Monday, March 30, 2009

My terrable horrible no good very bad day!!

I guess it wasn't as bad as the title would make it sound, but its the best I could come up with. By the way, that's a great children's book (my title). I used to read it when I was little, I love it.


So it wasn't that good of a day. I already posted today but I needed to get some stuff out since, I have nobody else to talk to.

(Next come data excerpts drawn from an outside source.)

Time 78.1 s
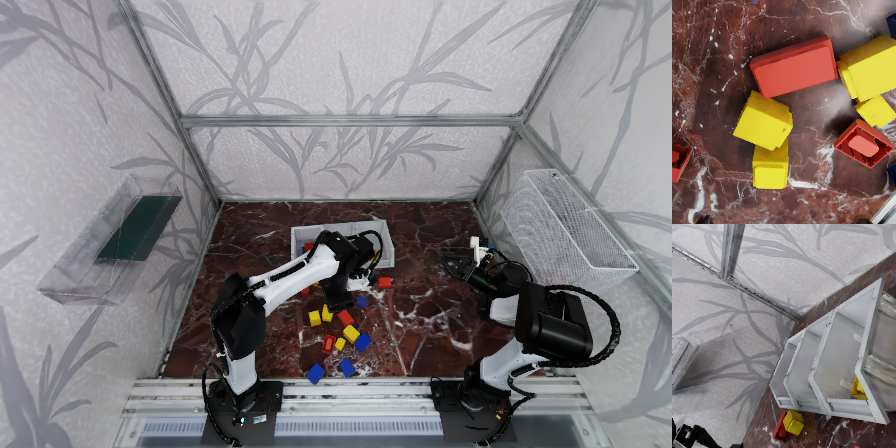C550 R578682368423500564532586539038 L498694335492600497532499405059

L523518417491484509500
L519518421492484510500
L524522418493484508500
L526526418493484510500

First thing that happened was my AVON boxes. AVON has there own delivery trucks so they don't use the popular shipping methods, they have there own. I was expecting about three boxes of Avon books and just some other supplies like bags and brochures. Apparently the AVON truck delivered the boxes to my door, MY APARTMENT DOOR. Well, someone must have thought that I was a seasoned AVON lady and that those boxes contained all AVON products because they stole all the boxes. I checked every place, even my neighbors who apparently saw the boxes but didn't see who swiped them. GRRRRRRRRRRRR!! The order has been replaced but I wont get my books for another week. What a waste of time. Generally if someone is not home, you take them to the office for safe keeping. I just have a hard time with the person who felt that they could steal something like that and then live with themselves. I hope they enjoy the almost 200 Avon books.


Then I find out that I probably am going to be on a hiatus from my job for...well maybe...forever. LOL Not forever but I babysit from home so if the parents of the children I work for don't work, then I don't get paid, thus no job. The dad can not hold a job, so I am out of luck. I don't know what is going to happen in that area. We will see what unfolds.

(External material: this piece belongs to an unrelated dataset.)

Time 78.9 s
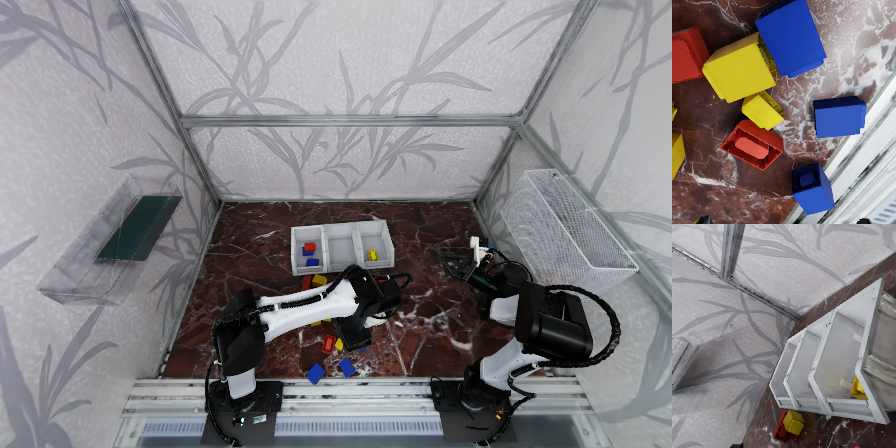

The agency lady called today and said she was probably going to stop over today and pick up the paperwork. She said she had to take another girl to the doctor and then she would maybe stop by but she would call before she came. Her last words were "Ill call you in a little bit." I got the house cleaned up, spent another hour on the last of the paperwork, and she never called and never showed up. I hate it when people leave things like that. If I say I'm going to call then I call, even if its to say "hay, I'm not going to show up." GRRRRRRR!! {{EDITED TO SAY}} Apparently the agency lady did call me until SEVEN o'clock that night but my phone was busy. I went to check this out when I found out and discovered that something was wrong with my phone line. Oh my, I feel terrible about this. It was my fault. I called her this morning and apologized up and down and gave her my cell number in case it happened again. She was sweet and gracious. OOPPSSS!!!


So, when the kids came home from school and started fighting like cats and dogs I lost it. I don't know what it was. I have mentioned before that I have to have a good cry every few months....well today..I made good of that notion. I think I cried in the bathroom for over a half hour. I couldn't stop, the tears just kept coming. I was so broken. I kept crying out to God that I needed him. I eventually felt some peace and was able to leave the bathroom. But now I am just so tired and still a bit weary. I know my problems are small, but in the moment they seem so big. I know I have a promise from God that he will supply all my needs according to his riches and glory. And you know what, my God is pretty rich.


So, I end the day still frazzled. I know I need a good nights sleep. But I know even more that God is walking beside me through all this and he wont leave me. Sometimes I am just ready to start a new chapter. Patience!!!


OK, and lastly, just to lighten the mood from this very dark post....here is a picture of me when I was about ten.

Now come on, wasn't I a beauty? (belly laugh) You have got to love the glasses.

1 comment:

mak'n Changes said...

What a crappy day! Its good to cry, I think. I bet u r looking forward to this summer huh. Kids will be gone and u get to start your next chapter. Did u say u were hoping to go back to school? Or did I get tha wrong? The future is always nice to look forward too. I love u becky and I admire your fighters spirit! U amaze me!